Но при одном взгляде на Меган Адаму становится глубоко плевать, что на подбор одежды они убили целый день. Фрэнсис просветил его о тянущейся аж из 20-го века традиции параллелизма галстука мужчины и платья его спутницы. Рид наверняка знала о ней. И сама позаботилась о том, чтобы все видели, с кем он.
Свой любимый жакет она сменила на белоснежное платье в пол с множеством слоев из органзы, переливающееся жемчугом. Обычную заколку сменило что-то ещё более хитрое, ажурное серебряное украшение удерживало волосы, открывая тонкую шею и оставляя лишь одну прядку обрамлять худое лицо.
И, может, ему только кажется, но в цитрусе её духов теперь еле заметно звенит прозрачная ледяная нота. Такая же холодная, как и глубина её взгляда, которую не скрыть за точно отмеренной улыбкой.

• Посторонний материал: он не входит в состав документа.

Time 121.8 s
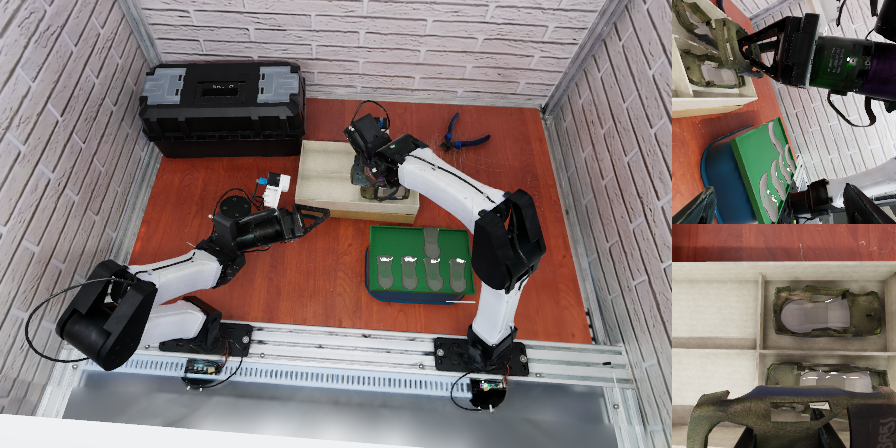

Адам представляет, как Фрэнсис в футболке с надписью "Не читай предложение снизу", где снизу было мелким шрифтом приписано "маленький бунтарь, ты мне нравишься" и растянутых штанах сидит дома, закидывает ноги на стол и наблюдает через камеры видеонаблюдения за великолепным залом, где проходит встреча представителей крупнейших корпораций. Зная, что Адам боится вздохнуть лишний раз, чтобы аугментации не разорвали рубашку выступающими краями, усмехается.
Представляет, тяжело вздыхает и смиряется.